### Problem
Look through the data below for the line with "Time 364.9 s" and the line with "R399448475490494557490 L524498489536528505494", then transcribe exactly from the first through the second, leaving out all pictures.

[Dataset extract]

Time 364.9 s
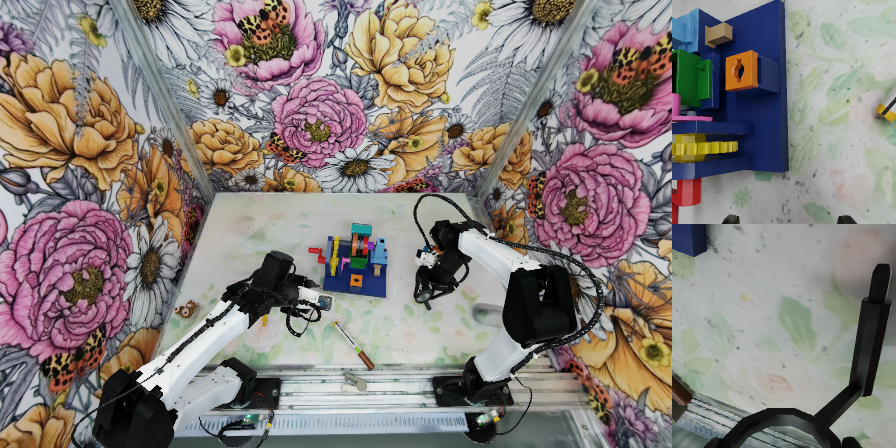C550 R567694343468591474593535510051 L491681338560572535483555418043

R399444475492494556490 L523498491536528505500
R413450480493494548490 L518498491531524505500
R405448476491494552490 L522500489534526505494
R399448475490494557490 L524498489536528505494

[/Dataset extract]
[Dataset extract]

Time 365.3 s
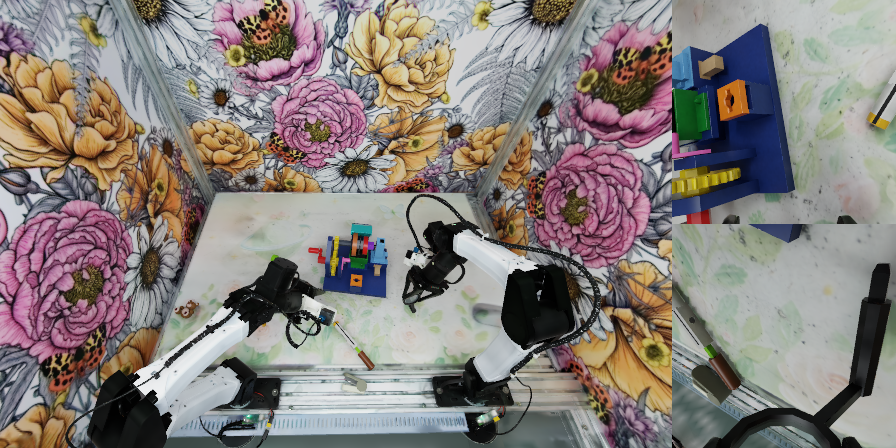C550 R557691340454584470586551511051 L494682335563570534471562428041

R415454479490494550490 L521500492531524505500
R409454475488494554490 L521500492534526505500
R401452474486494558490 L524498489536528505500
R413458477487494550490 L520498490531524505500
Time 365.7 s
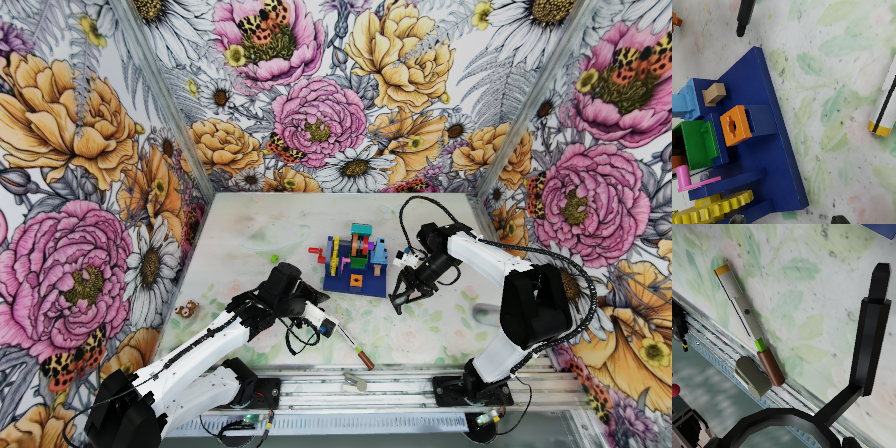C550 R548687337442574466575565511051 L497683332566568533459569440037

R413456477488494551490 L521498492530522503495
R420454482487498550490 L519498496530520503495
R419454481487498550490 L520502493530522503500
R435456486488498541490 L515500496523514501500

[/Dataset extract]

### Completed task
Time 364.9 s
C550 R567694343468591474593535510051 L491681338560572535483555418043

R399444475492494556490 L523498491536528505500
R413450480493494548490 L518498491531524505500
R405448476491494552490 L522500489534526505494
R399448475490494557490 L524498489536528505494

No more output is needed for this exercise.